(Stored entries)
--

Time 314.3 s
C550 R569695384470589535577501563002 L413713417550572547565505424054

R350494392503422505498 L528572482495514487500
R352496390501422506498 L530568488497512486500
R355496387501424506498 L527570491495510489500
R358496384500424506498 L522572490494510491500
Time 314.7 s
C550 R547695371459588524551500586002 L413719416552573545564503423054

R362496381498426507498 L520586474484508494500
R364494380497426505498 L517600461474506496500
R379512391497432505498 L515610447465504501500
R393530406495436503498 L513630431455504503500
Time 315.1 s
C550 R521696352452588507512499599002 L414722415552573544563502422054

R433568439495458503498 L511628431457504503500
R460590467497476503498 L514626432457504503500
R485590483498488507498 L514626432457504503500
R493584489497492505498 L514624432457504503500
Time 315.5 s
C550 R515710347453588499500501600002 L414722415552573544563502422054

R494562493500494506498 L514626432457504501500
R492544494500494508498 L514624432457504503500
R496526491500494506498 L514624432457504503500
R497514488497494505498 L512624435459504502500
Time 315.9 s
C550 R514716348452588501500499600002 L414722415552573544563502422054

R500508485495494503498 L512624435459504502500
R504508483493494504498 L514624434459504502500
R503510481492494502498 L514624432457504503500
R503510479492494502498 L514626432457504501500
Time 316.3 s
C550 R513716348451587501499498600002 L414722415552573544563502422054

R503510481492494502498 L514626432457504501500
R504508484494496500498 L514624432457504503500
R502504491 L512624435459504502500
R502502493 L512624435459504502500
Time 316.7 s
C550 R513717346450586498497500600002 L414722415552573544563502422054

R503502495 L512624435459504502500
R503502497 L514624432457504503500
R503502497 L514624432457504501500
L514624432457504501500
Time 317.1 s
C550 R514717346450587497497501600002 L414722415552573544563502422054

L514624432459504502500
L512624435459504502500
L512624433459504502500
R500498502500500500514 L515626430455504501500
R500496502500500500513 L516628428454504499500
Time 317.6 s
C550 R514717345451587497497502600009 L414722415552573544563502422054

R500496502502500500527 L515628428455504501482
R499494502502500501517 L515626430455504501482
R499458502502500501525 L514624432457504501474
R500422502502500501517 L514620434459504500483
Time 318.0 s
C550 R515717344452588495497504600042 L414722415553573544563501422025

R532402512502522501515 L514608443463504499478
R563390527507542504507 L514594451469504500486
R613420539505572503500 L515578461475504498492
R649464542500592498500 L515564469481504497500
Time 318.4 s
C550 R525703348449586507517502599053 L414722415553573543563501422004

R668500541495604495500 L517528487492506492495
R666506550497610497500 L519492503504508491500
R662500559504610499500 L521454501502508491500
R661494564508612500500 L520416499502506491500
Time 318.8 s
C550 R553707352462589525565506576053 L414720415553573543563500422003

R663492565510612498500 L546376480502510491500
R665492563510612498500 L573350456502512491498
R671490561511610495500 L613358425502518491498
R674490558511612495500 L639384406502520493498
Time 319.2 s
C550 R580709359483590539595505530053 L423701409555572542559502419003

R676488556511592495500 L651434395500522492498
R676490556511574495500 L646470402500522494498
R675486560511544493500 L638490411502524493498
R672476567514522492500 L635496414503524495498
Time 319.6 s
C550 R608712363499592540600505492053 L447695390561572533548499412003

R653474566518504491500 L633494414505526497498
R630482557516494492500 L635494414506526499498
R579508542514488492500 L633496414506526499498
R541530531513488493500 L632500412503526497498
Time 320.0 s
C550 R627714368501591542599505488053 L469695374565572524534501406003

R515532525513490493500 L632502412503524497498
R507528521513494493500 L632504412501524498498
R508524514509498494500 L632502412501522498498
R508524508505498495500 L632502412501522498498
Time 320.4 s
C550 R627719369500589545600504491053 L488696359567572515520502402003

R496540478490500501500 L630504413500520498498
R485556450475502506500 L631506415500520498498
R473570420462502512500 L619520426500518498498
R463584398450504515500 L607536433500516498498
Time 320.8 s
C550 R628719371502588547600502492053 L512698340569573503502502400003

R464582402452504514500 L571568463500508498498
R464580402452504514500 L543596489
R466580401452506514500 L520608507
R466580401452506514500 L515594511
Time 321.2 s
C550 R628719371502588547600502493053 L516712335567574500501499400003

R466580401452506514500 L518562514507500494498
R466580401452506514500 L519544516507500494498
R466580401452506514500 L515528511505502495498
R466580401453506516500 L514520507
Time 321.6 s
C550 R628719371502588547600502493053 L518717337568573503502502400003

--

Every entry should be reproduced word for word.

Time 314.3 s
C550 R569695384470589535577501563002 L413713417550572547565505424054

R350494392503422505498 L528572482495514487500
R352496390501422506498 L530568488497512486500
R355496387501424506498 L527570491495510489500
R358496384500424506498 L522572490494510491500
Time 314.7 s
C550 R547695371459588524551500586002 L413719416552573545564503423054

R362496381498426507498 L520586474484508494500
R364494380497426505498 L517600461474506496500
R379512391497432505498 L515610447465504501500
R393530406495436503498 L513630431455504503500
Time 315.1 s
C550 R521696352452588507512499599002 L414722415552573544563502422054

R433568439495458503498 L511628431457504503500
R460590467497476503498 L514626432457504503500
R485590483498488507498 L514626432457504503500
R493584489497492505498 L514624432457504503500
Time 315.5 s
C550 R515710347453588499500501600002 L414722415552573544563502422054

R494562493500494506498 L514626432457504501500
R492544494500494508498 L514624432457504503500
R496526491500494506498 L514624432457504503500
R497514488497494505498 L512624435459504502500
Time 315.9 s
C550 R514716348452588501500499600002 L414722415552573544563502422054

R500508485495494503498 L512624435459504502500
R504508483493494504498 L514624434459504502500
R503510481492494502498 L514624432457504503500
R503510479492494502498 L514626432457504501500
Time 316.3 s
C550 R513716348451587501499498600002 L414722415552573544563502422054

R503510481492494502498 L514626432457504501500
R504508484494496500498 L514624432457504503500
R502504491 L512624435459504502500
R502502493 L512624435459504502500
Time 316.7 s
C550 R513717346450586498497500600002 L414722415552573544563502422054

R503502495 L512624435459504502500
R503502497 L514624432457504503500
R503502497 L514624432457504501500
L514624432457504501500
Time 317.1 s
C550 R514717346450587497497501600002 L414722415552573544563502422054

L514624432459504502500
L512624435459504502500
L512624433459504502500
R500498502500500500514 L515626430455504501500
R500496502500500500513 L516628428454504499500
Time 317.6 s
C550 R514717345451587497497502600009 L414722415552573544563502422054

R500496502502500500527 L515628428455504501482
R499494502502500501517 L515626430455504501482
R499458502502500501525 L514624432457504501474
R500422502502500501517 L514620434459504500483
Time 318.0 s
C550 R515717344452588495497504600042 L414722415553573544563501422025

R532402512502522501515 L514608443463504499478
R563390527507542504507 L514594451469504500486
R613420539505572503500 L515578461475504498492
R649464542500592498500 L515564469481504497500
Time 318.4 s
C550 R525703348449586507517502599053 L414722415553573543563501422004

R668500541495604495500 L517528487492506492495
R666506550497610497500 L519492503504508491500
R662500559504610499500 L521454501502508491500
R661494564508612500500 L520416499502506491500
Time 318.8 s
C550 R553707352462589525565506576053 L414720415553573543563500422003

R663492565510612498500 L546376480502510491500
R665492563510612498500 L573350456502512491498
R671490561511610495500 L613358425502518491498
R674490558511612495500 L639384406502520493498
Time 319.2 s
C550 R580709359483590539595505530053 L423701409555572542559502419003

R676488556511592495500 L651434395500522492498
R676490556511574495500 L646470402500522494498
R675486560511544493500 L638490411502524493498
R672476567514522492500 L635496414503524495498
Time 319.6 s
C550 R608712363499592540600505492053 L447695390561572533548499412003

R653474566518504491500 L633494414505526497498
R630482557516494492500 L635494414506526499498
R579508542514488492500 L633496414506526499498
R541530531513488493500 L632500412503526497498
Time 320.0 s
C550 R627714368501591542599505488053 L469695374565572524534501406003

R515532525513490493500 L632502412503524497498
R507528521513494493500 L632504412501524498498
R508524514509498494500 L632502412501522498498
R508524508505498495500 L632502412501522498498
Time 320.4 s
C550 R627719369500589545600504491053 L488696359567572515520502402003

R496540478490500501500 L630504413500520498498
R485556450475502506500 L631506415500520498498
R473570420462502512500 L619520426500518498498
R463584398450504515500 L607536433500516498498
Time 320.8 s
C550 R628719371502588547600502492053 L512698340569573503502502400003

R464582402452504514500 L571568463500508498498
R464580402452504514500 L543596489
R466580401452506514500 L520608507
R466580401452506514500 L515594511
Time 321.2 s
C550 R628719371502588547600502493053 L516712335567574500501499400003

R466580401452506514500 L518562514507500494498
R466580401452506514500 L519544516507500494498
R466580401452506514500 L515528511505502495498
R466580401453506516500 L514520507
Time 321.6 s
C550 R628719371502588547600502493053 L518717337568573503502502400003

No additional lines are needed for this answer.